Binky: "Wow. Yeah, I've always heard insane stories surrounding that tour. Glad to hear the facts, sir. Hey, I just want to make sure about something dumb. The name Small Faces came from you all being under 5' 5" and 'faces', the Mod term for a truly cool dude. Is that right?"
Mac: "Yes, that's how I always understood it. There's a story in the box set that tells it differently, but, I think it's wrong."
Binky: " It must've been an odd thing to hear all these unreleased and 'lost' tracks while you were putting together this box set for Charly Records. Any moments come back to you?"
Mac: "Truth is, I haven't heard all of them yet. It's in my phone and I'll be listening on my flight to the UK later today. "Anything" surprised and amazed me. Kenney and I listened to that together and while we remembered it, but couldn't place it. Then, I realized it was the intro to "Tin Soldier" that we never used."
Binky:: "Wow, my band, The Planets, has been doing "Tin Solder" for years and years. We just landed a new singer. He's only 26. Yet, when we showed him the list of songs we wanted him to learn, the first thing he said was, 'Wow, Small Faces' 'Tin Soldier'. Cool!'... How 'bout that!"

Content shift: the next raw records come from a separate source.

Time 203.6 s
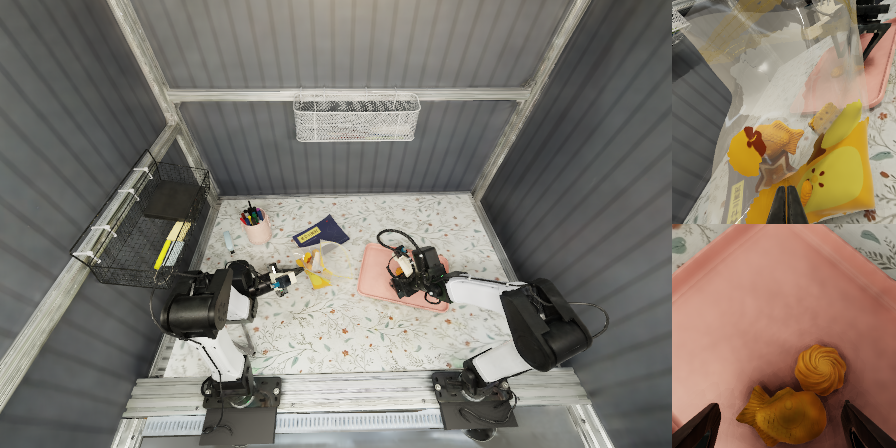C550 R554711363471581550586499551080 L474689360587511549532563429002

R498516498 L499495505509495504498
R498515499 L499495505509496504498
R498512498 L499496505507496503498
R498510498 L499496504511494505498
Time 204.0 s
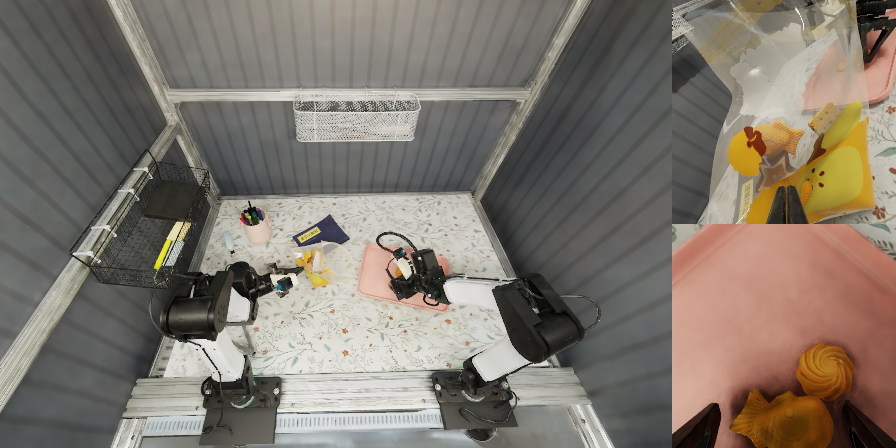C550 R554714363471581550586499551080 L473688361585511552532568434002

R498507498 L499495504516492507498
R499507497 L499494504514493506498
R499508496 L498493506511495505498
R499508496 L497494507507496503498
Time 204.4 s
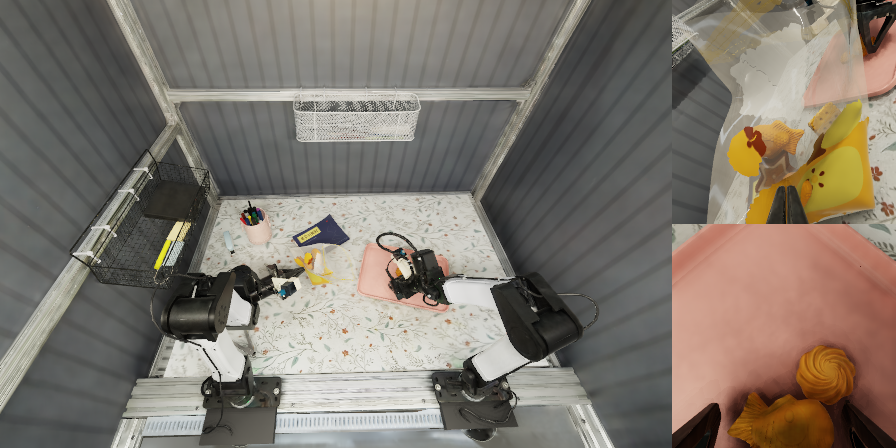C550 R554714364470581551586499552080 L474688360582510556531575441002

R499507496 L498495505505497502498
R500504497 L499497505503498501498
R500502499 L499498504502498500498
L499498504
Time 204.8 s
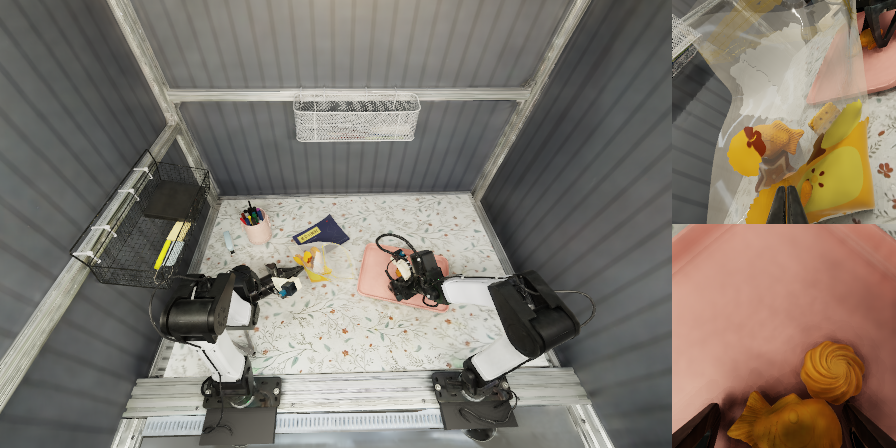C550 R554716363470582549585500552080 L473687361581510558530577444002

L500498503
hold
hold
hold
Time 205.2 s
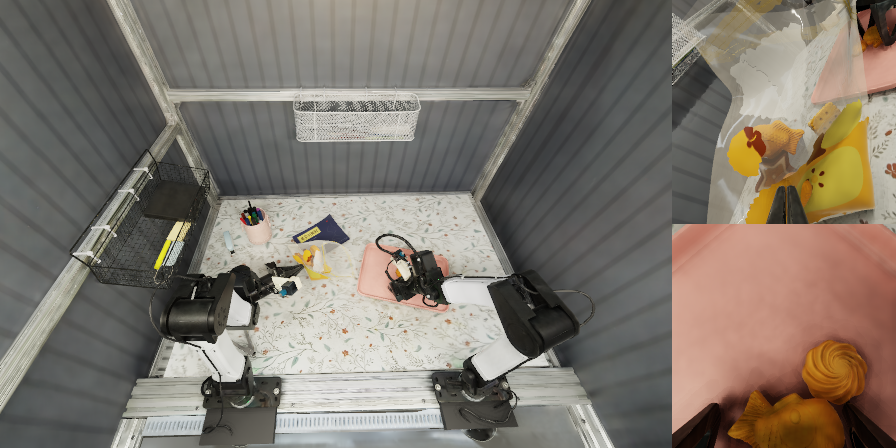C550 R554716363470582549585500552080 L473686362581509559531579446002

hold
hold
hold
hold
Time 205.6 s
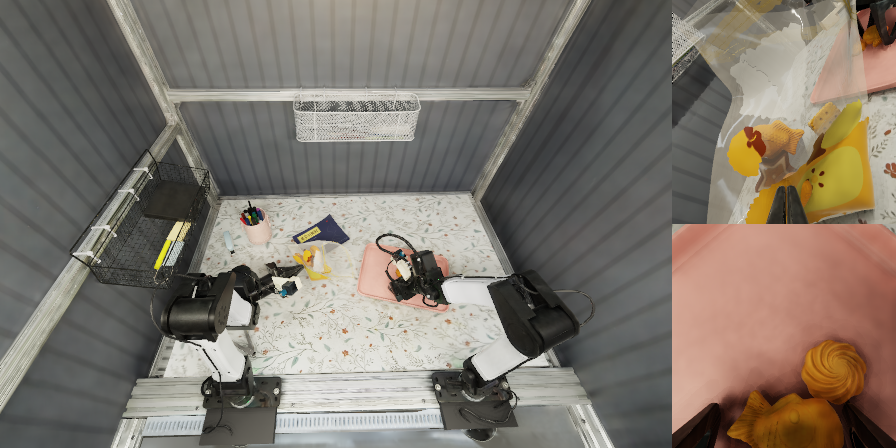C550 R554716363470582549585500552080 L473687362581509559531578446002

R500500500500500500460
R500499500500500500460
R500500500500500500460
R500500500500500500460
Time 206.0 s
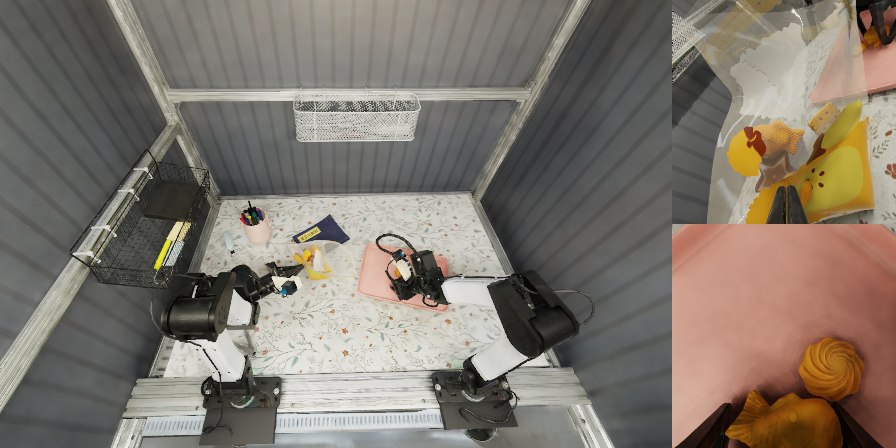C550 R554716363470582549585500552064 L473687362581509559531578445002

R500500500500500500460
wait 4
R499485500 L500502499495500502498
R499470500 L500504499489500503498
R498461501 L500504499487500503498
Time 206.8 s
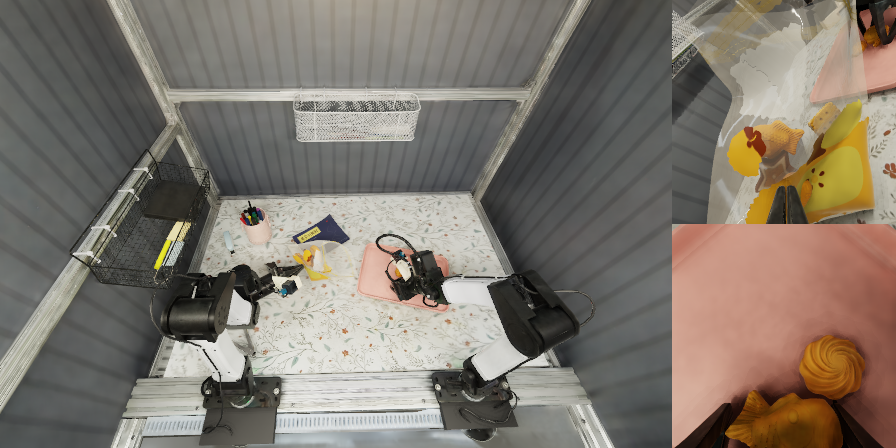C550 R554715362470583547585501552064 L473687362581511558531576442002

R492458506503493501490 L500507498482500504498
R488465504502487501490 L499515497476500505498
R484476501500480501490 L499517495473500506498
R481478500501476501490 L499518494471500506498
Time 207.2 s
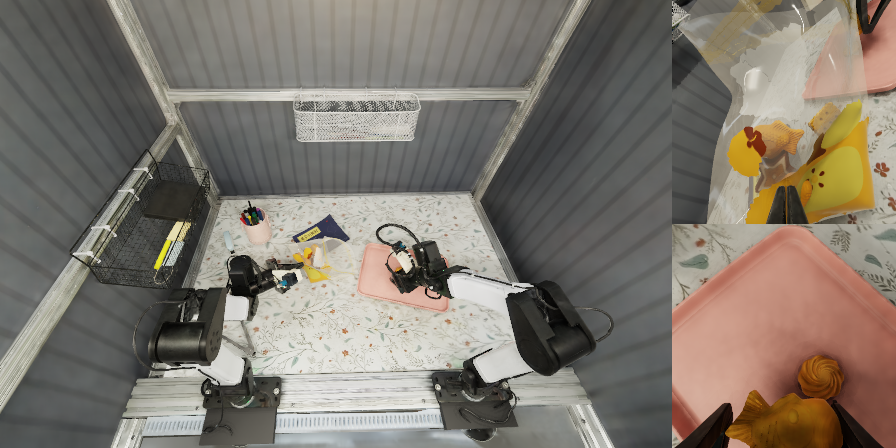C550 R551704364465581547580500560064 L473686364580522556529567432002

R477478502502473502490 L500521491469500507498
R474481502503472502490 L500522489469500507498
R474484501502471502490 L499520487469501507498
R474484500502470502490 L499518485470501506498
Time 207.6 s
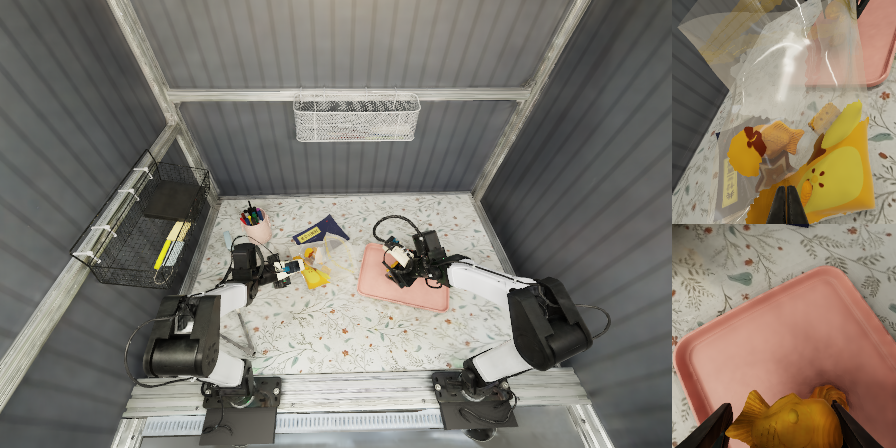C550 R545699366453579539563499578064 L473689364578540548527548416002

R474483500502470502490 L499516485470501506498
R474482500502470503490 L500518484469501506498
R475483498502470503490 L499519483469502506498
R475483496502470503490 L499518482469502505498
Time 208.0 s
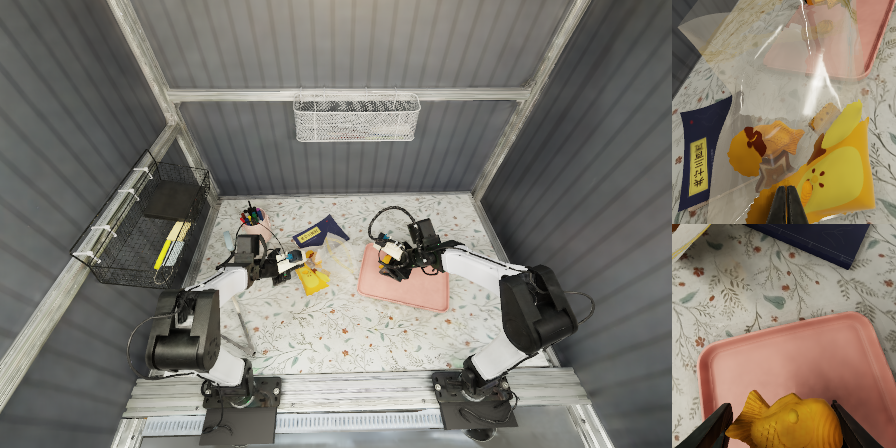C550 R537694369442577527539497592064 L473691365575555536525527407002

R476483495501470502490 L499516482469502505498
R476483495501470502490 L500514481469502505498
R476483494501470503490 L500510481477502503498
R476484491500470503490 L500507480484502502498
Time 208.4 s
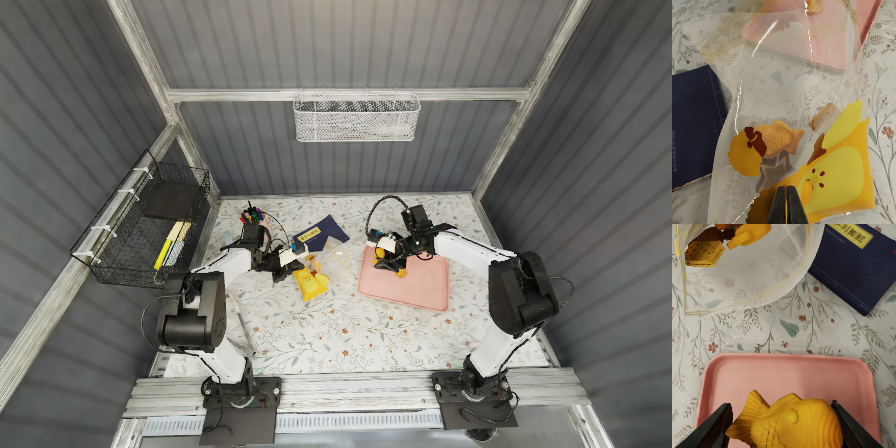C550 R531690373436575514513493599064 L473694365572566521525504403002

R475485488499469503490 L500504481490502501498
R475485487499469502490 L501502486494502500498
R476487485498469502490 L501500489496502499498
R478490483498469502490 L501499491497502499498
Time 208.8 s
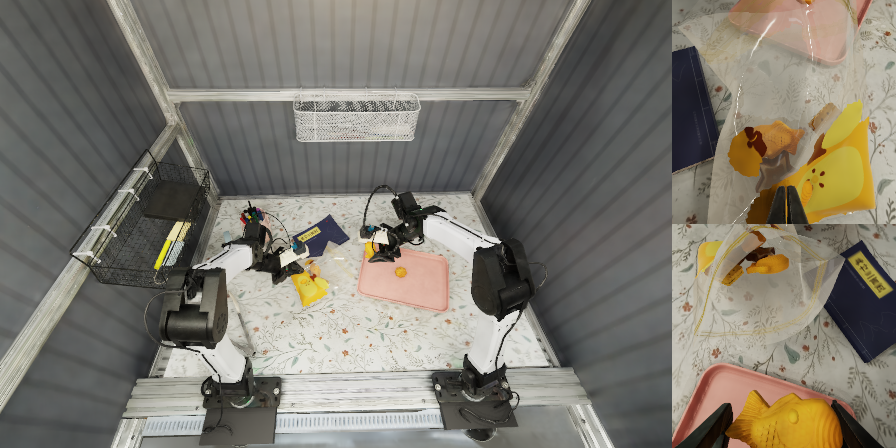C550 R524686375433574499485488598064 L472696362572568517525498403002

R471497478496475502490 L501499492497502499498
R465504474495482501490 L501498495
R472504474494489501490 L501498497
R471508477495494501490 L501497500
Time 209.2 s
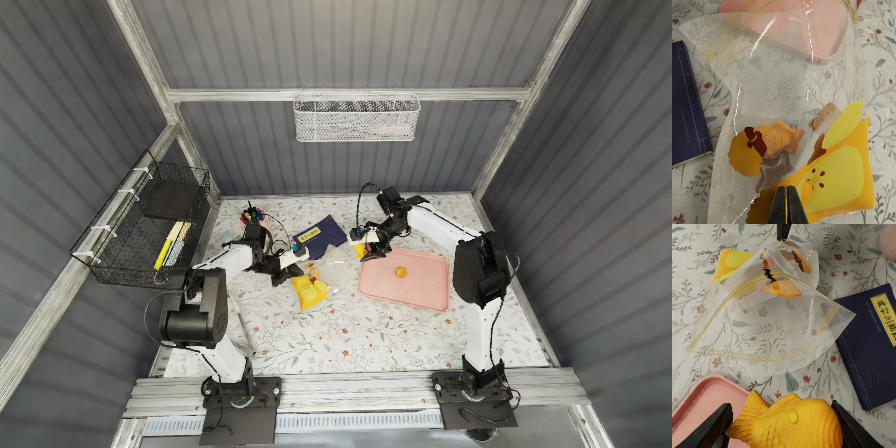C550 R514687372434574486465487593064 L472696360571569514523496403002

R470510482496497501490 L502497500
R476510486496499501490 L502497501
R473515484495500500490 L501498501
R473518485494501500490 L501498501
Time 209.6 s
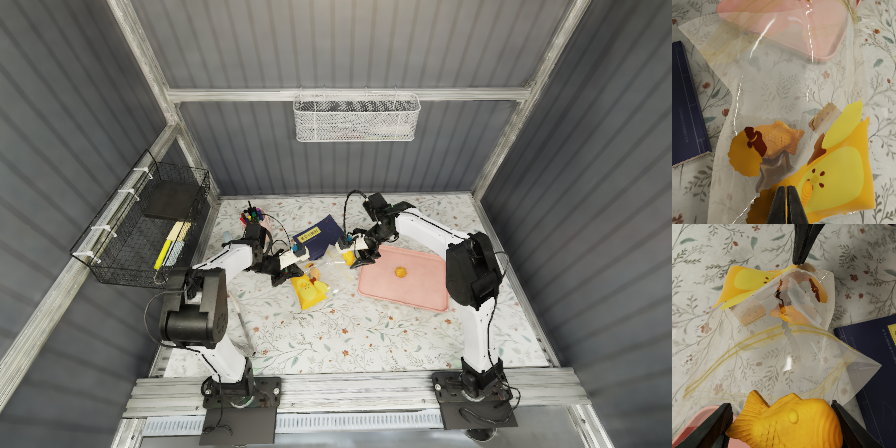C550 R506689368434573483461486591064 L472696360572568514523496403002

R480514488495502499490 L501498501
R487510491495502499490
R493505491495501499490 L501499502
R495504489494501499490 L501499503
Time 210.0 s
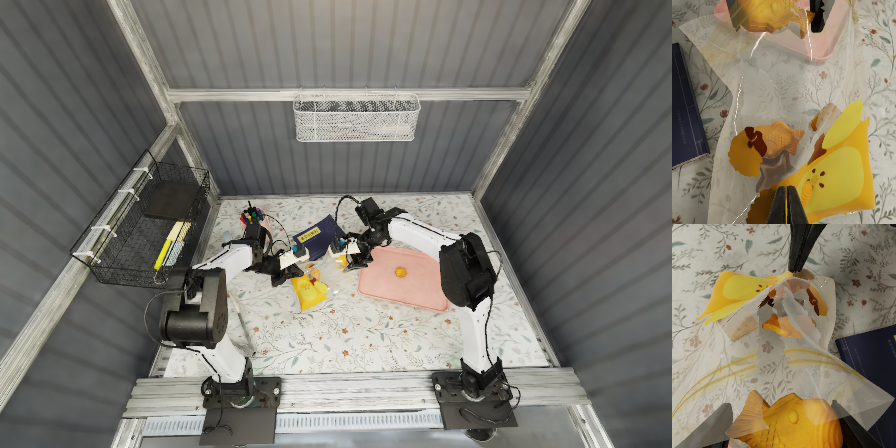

Mac: "Really! I love that!"
Binky: "Last query, dearie... Someone told me that, as a kid, you somehow convinced a store to sell you your mammoth Hammond organ on installments and that when you Dad got home that night, he literally couldn't open the front door as the Hammond was totally blocking the way."
Mac: "That's the story that I started my book, "All The Rage" with, Binky. You must get my book!"
Binky: "We ALL must get your book, Mac... and will! Thank you so much, man."
Mac: "Oh, Thank you very much. And, good luck with YOUR band, Binky."